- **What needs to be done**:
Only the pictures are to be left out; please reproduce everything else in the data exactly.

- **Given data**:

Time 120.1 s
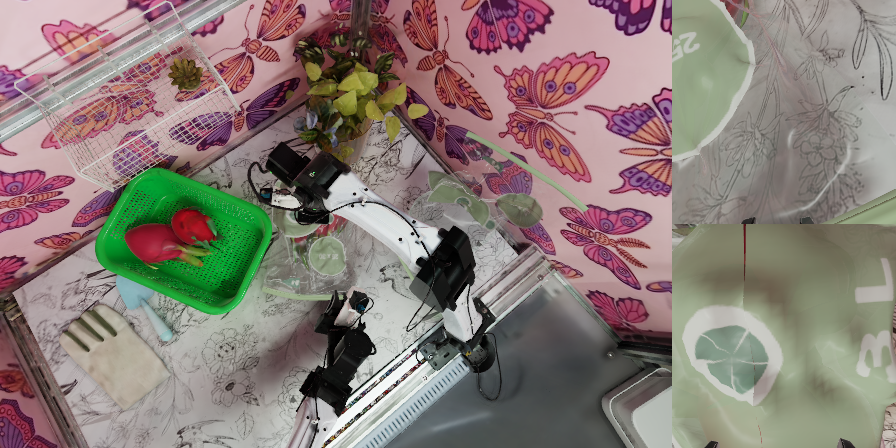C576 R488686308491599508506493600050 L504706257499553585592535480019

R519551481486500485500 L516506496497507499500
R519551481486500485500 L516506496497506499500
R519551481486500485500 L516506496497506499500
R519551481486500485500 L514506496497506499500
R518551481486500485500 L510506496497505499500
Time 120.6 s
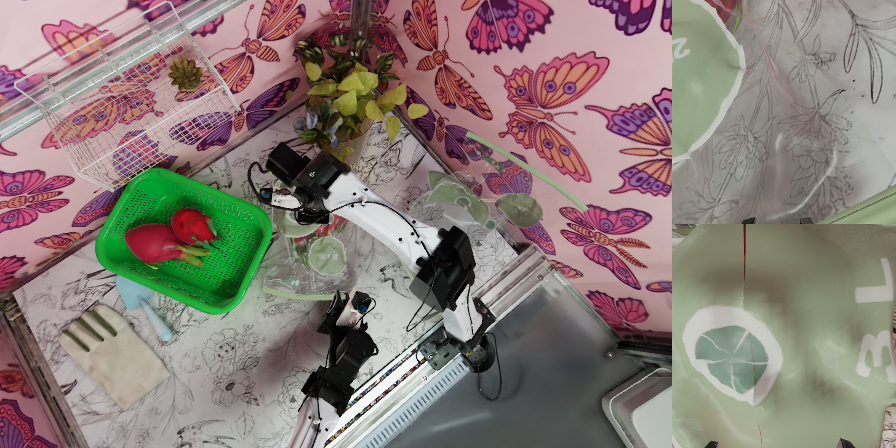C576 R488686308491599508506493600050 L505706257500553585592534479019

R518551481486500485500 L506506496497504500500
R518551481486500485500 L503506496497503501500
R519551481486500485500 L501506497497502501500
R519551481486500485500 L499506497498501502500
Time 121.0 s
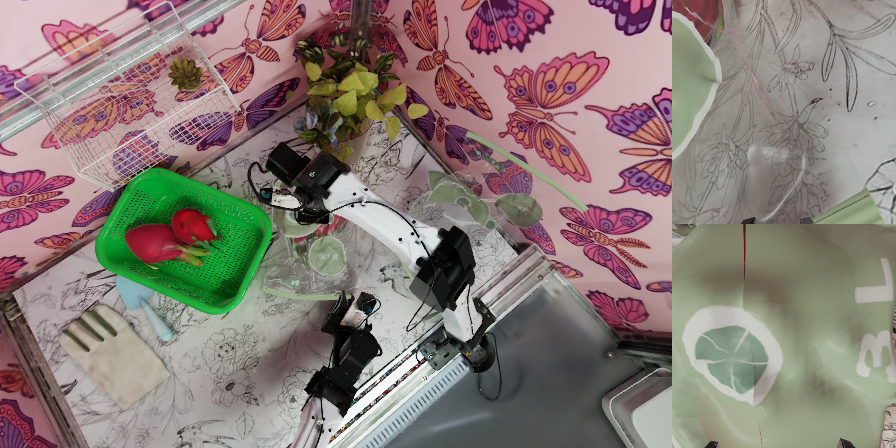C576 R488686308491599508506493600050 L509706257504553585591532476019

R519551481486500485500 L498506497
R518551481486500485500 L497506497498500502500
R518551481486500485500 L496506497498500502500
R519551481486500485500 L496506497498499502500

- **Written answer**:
Time 120.1 s
C576 R488686308491599508506493600050 L504706257499553585592535480019

R519551481486500485500 L516506496497507499500
R519551481486500485500 L516506496497506499500
R519551481486500485500 L516506496497506499500
R519551481486500485500 L514506496497506499500
R518551481486500485500 L510506496497505499500
Time 120.6 s
C576 R488686308491599508506493600050 L505706257500553585592534479019

R518551481486500485500 L506506496497504500500
R518551481486500485500 L503506496497503501500
R519551481486500485500 L501506497497502501500
R519551481486500485500 L499506497498501502500
Time 121.0 s
C576 R488686308491599508506493600050 L509706257504553585591532476019

R519551481486500485500 L498506497
R518551481486500485500 L497506497498500502500
R518551481486500485500 L496506497498500502500
R519551481486500485500 L496506497498499502500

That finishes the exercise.